Likewise, the IRS will base your payment on your 2018 income, which means the check won’t be influenced by whether your earnings rose or fell in 2019. That could result in higher or lower payments for households, depending on whether their income was above or below the income thresholds of $75,000 for single taxpayers and $150,000 for married couples. 

Take a single taxpayer who hasn’t yet filed her 2019 tax returns and who earned $90,000 in 2018, but whose income fell to $75,000 in 2019. The IRS would calculate her payment based on the 2018 income, which would reduce payout to $450. That’s because the amount is lowered by $5 for every $100 earned above the income thresholds, until the payment is phased out for single taxpayers who earn more than $99,000 and married couples who earn more than $198,000.

However, not all is lost: The IRS says taxpayers will be able to adjust their claims in their 2020 tax returns and recoup the extra stimulus money. For instance, that family with a new baby would receive the $500 next year when they file their 2020 tax returns, and the taxpayer whose income declined would also receive the difference when she files next year.

Your child doesn’t qualify for the $500 payment

Families with children are entitled to $500 for each one — with several exclusions, which may take some households by surprise. To qualify for the $500, children must be:

  • Younger than 17 for the tax year that the IRS uses to determine the payment. This means many high school seniors and even some juniors don’t qualify for the payment.
  • Living with the parents more than half the year, and the parents must provide at least half their support.
  • Claimed as a dependent. 
  • A U.S. citizen, Green Card holder or qualifying resident alien.
  • Claimed as dependents by parents who are either U.S. citizens or Green Card holders.

The child must also have a Social Security number, the IRS noted on Monday.

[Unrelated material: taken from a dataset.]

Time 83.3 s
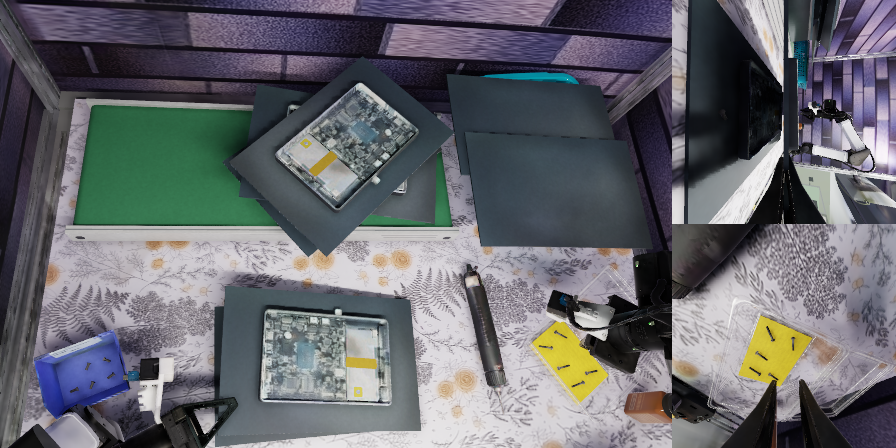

The issue of children’s eligibility has drawn fire on a number of fronts, from parents who are upset that older children aren’t included to families in which one parent is an immigrant and lacks a Social Security number. That’s because under IRS rules their children — even if they are U.S. citizens — aren’t eligible for the payments. 

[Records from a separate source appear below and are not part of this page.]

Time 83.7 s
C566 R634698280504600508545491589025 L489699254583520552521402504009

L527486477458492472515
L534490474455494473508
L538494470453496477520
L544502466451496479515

You’re a college student and a dependent

If you’re in college but claimed as a dependent by other taxpayers, such as your parents, you don’t qualify for either the $500 child payment or $1,200 for yourself, the IRS noted.

There’s a chance to claim the $1,200 next year, however. If students file their 2020 taxes and aren’t claimed as a dependent by another taxpayer, they’ll receive the $1,200 when they file their returns next year, the IRS said.

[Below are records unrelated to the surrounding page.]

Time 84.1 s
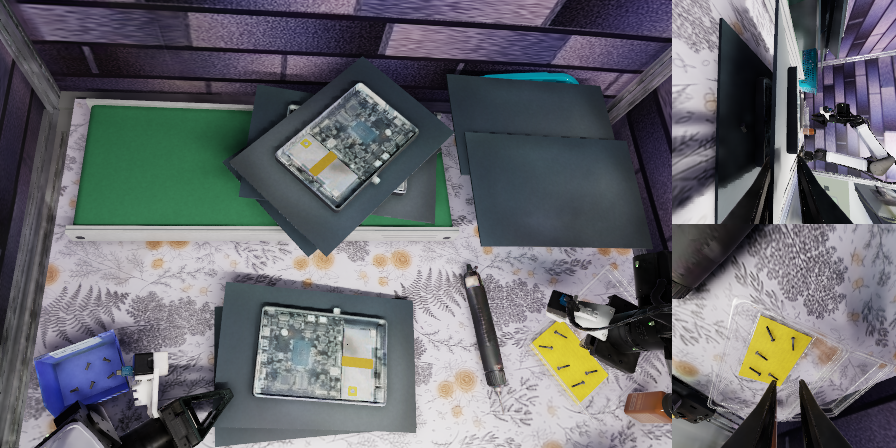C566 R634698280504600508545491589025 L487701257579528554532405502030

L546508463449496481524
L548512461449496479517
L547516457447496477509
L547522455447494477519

You’re an adult but claimed as a dependent

Adults who are claimed as a dependent by another taxpayer, such as older Americans who are claimed as dependents by their adult children, don’t qualify for the $1,200 payments.

Yet as with college students in the example above, adults in this situation can still receive the $1,200 next year when they file their 2020 tax returns and if they aren’t claimed as dependents for that tax year.

You owe child support or private debts

If you owe back taxes to the IRS or another tax agency, your stimulus check won’t be impacted. But your payment might be lower if you owe child support or money to other creditors. Taxpayers who are behind in their child support payments will have their checks reduced by the amount they owe, the IRS has said. In this case, the Bureau of the Fiscal Service notify taxpayers if their checks are being garnished.

Debt collectors are also allowed to garnish the checks, according to the CARES Act. That means anyone with a judgment against them for credit-card debt, medical debt or any other kind of private debt can lose their stimulus money to a debt collector. However, some states are blocking debt collectors from dipping into people’s stimulus checks, including Massachusetts and Ohio.